Néanmoins, comme nous savions le nom de baptême de notre nègre—si tant est qu'il ait été baptisé—nous arrivâmes dans la jolie maison de M. Henry Lansing, maison bâtie en briques, ce qui est un grand honneur que nous ne possédions pas. Là, nous demandâmes à Mme Lansing le nègre Mink, nom de celui qui nous avait offert d'entrer à notre service. En véritable Hollandaise qui n'avait pas dégénéré, elle s'inquiéta de savoir, en assez mauvais anglais, si nous avions apporté l'argent. Mon mari compta alors sur la table les 1.000 francs que je tenais sous mon manteau, et M. Lansing parut. C'était un homme de grande taille, vêtu d'un excellent habit de drap gris, home span[26], filé dans sa maison. Il fit entrer Mink, et lui prenant la main, la mit dans celle de mon mari en lui disant «Voici ton maître.» Cela fait, nous dîmes à Mink que nous allions partir. Mais Mme Lansing nous ayant préparé un verre de vin de Madère et un biscuit, il fallut absolument les avaler, sous peine de passer pour de mauvais voisins. Dans la conversation, le père Lansing apprit que mon mari avait représenté le roi de France en Hollande, sa terre-mère,—mother country—comme il l'appelait. Cela augmenta prodigieusement sa considération pour nous. Nous prîmes ensuite congé et trouvâmes Mink déjà installé dans le traîneau. Il était monté dans sa chambre se revêtir de ses meilleurs habits. Ceux-ci lui appartenaient, car il n'emporta aucun des effets achetés des deniers de son maître, pas même ses mocassins. Tous ses autres effets personnels, et qui auraient tenu dans le fond d'un chapeau, il les plaça dans le caisson du traîneau, puis se retournant en touchant son chapeau, comme aurait pu le faire le cocher anglais le mieux stylé, il me dit en montrant les chevaux: «Sont-ce mes chevaux?» Sur l'affirmative, il prit les rênes et partit à toute allure pour sa nouvelle résidence, bien moins préoccupé que moi, car, n'ayant jamais acheté un homme, j'étais encore toute saisie de la manière dont la chose s'était passée.
V
Peu de jours après, nos vendeurs quittèrent la ferme, nous laissant une maison sale et mal tenue, ce qui leur fit beaucoup de tort. C'étaient des colons anglais, c'est-à-dire venant des bords de la mer. Ils abandonnèrent la propriété après l'avoir occupée pendant quelques années, parce qu'elle était devenue trop petite pour eux et qu'ils allaient entreprendre un défrichement de l'autre côté de la rivière. Ces gens n'avaient pu rassembler des fonds en quantité suffisante pour permettre aux diverses générations de la famille de se séparer et d'avoir chacune un établissement particulier. C'était un signe de pauvreté, de mauvaise conduite ou de défaut d'intelligence, que de continuer à vivre tous ensemble. Les Américains sont comme les abeilles: les essaims doivent sortir périodiquement de la ruche pour n'y plus rentrer.

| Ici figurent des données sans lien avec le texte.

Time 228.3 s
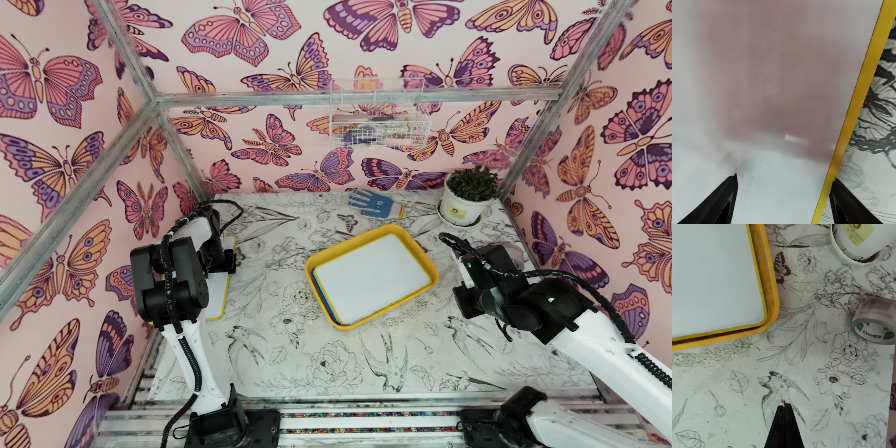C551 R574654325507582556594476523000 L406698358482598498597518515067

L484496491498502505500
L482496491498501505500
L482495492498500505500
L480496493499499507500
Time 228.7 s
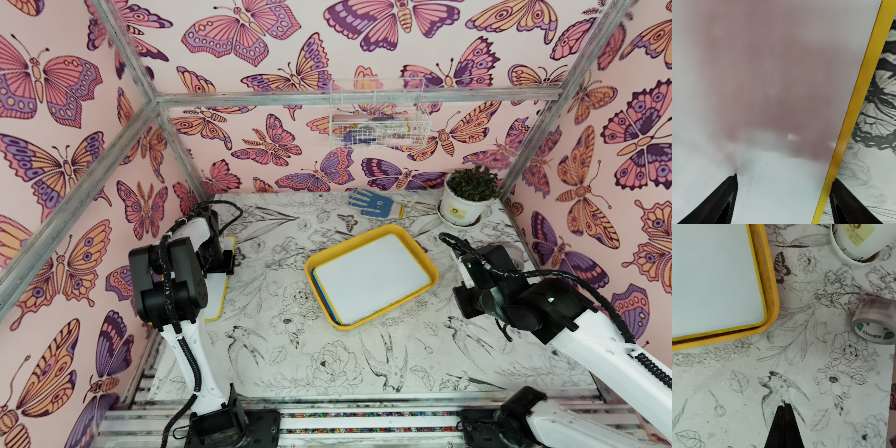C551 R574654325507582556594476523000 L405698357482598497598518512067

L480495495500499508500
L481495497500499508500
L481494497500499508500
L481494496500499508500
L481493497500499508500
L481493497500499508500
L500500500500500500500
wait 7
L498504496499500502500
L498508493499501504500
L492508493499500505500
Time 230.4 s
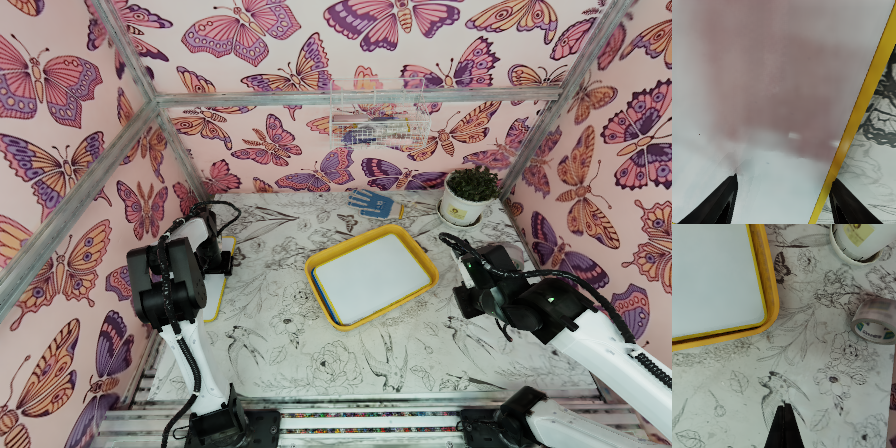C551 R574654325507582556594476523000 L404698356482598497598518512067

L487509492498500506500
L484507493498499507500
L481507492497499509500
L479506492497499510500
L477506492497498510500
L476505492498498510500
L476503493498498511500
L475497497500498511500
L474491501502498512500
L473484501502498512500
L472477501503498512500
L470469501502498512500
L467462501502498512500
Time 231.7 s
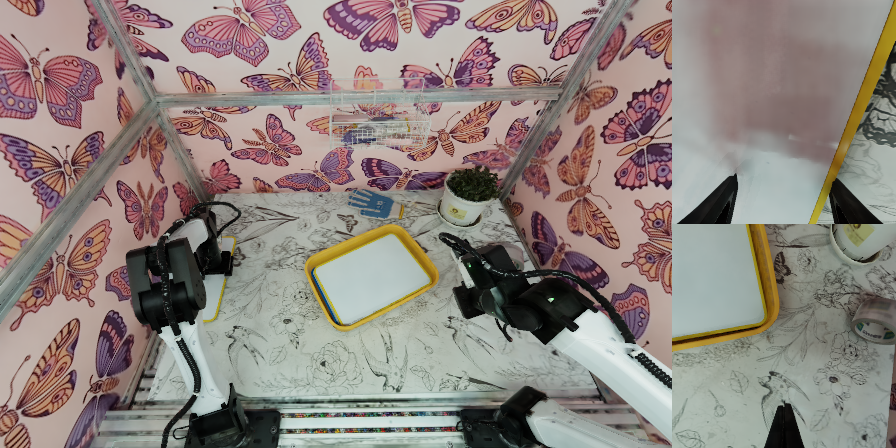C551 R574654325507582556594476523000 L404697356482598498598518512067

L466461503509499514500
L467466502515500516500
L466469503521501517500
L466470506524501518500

Dès que nous fûmes seuls dans notre maison, nous consacrâmes un peu d'argent à l'arranger. Elle comprenait un rez-de-chaussée seulement, élevé de cinq pieds au-dessus de terre. Quand on l'avait bâtie, on avait commencé par construire un mur s'enfonçant de six pieds en terre et dépassant le sol de deux pieds. Cette partie formait la cave et la laiterie. Au-dessus, le reste de la maison était en bois, comme cela se voit encore beaucoup dans l'Emmenthal suisse. Les espaces vides de la charpente étaient remplis de briques séchées au soleil, ce qui formait un mur très compact et très chaud. Nous fîmes revêtir l'intérieur des murs d'un enduit de plâtre mêlé à de la couleur, d'un très joli effet.